On Fri, 25 Feb 2011 18:30:36 +0200, dsimcha <[email protected]> wrote:
== Quote from Vladimir Panteleev ([email protected])'s article
P.S. I'm currently in the process of tracking down a memory corruption
bug, which *might* result in a GC patch for D1. I'm also instinctively
worried that touching the GC code may introduce new memory corruption
bugs, which can be EXTREMELY hard to find. I've been chasing this one
for
4 years.
I doubt it's a GC bug. If it's not a bug in your code, I'd be more
inclined to
assume it's a codegen bug, simply because the codegen is much larger and
more
complex, and there are more opportunities for weird bugs that can only be
reproduced under very specific circumstances to creep in. Once you get
past the
superficial cruftiness and unreadability of the codebase and get a good
conceptual
model of it, D's GC is actually pretty simple.
That's what I've been telling myself for the past few years as well. (I've
written patches and a memory debugger for D and even attempted writing my
own GCs, so I'm no stranger to D's GC.)
Also, I've been testing my patches by using the Phobos,
std.parallelism/parallelfuture, and dstats unittests, and by simply
eating my own
dogfood (i.e. using my modified GC's when running some simulations and
stuff). So
far, so good. Unfortunately, we don't have a specific GC test suite,
but IMHO if
it works on this much real-world code, it's unlikely that I've created
any bugs.
How can you be so sure this is enough?
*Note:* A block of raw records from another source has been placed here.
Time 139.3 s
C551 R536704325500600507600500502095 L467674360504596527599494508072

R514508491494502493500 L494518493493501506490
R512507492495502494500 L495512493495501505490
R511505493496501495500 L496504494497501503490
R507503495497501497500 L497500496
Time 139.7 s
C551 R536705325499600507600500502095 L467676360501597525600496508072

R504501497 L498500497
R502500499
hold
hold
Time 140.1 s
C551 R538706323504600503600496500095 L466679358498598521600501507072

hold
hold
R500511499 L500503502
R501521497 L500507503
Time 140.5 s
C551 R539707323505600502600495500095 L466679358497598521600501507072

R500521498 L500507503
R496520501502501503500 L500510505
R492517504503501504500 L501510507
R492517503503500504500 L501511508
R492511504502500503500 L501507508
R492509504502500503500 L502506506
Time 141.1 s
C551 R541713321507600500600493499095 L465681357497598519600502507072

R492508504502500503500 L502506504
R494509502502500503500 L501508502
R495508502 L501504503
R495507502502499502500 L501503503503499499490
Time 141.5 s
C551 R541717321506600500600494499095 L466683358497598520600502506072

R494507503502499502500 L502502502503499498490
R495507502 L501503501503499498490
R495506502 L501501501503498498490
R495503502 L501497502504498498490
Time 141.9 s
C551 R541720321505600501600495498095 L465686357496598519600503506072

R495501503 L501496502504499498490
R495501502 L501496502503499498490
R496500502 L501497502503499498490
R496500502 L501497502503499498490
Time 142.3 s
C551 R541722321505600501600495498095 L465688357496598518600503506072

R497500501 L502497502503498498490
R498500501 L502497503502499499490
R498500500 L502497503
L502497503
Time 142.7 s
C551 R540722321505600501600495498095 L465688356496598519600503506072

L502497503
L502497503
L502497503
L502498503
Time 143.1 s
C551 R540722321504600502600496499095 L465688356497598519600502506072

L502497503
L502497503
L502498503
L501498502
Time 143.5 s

The particular manifestation of the
bug I was examining crashed my application 5 hours in, because the GC
attempted to traverse a free list which had ASCII in it because the item
had been allocated but it occured in the free list twice (so the first
instance was used by the app to store text), because a freed (GC'd) object
was manually deleted again when an element was removed from an associated
array, and it was freed initially because the GC never reached it, because
its "parent" was marked as NOSCAN, because the GC relies on NOSCAN being
cleared on freed objects, and allocating in a destructor called during a
GC breaks that assumption (and messes things up generally).
Are you at least running your tests with the GC debug options enabled
(such as MEMSTOMP)? I hope your patches don't break them, either.
In case you missed my other reply, what I was aiming at is that something
must be done when allocating from destructors. It must either reliably
work or immediately fail, and definitely not corrupt the GC's state.
Phobos allocates in destructors in a few places as well (std.zlib being
one).
--
Best regards,
Vladimir mailto:[email protected]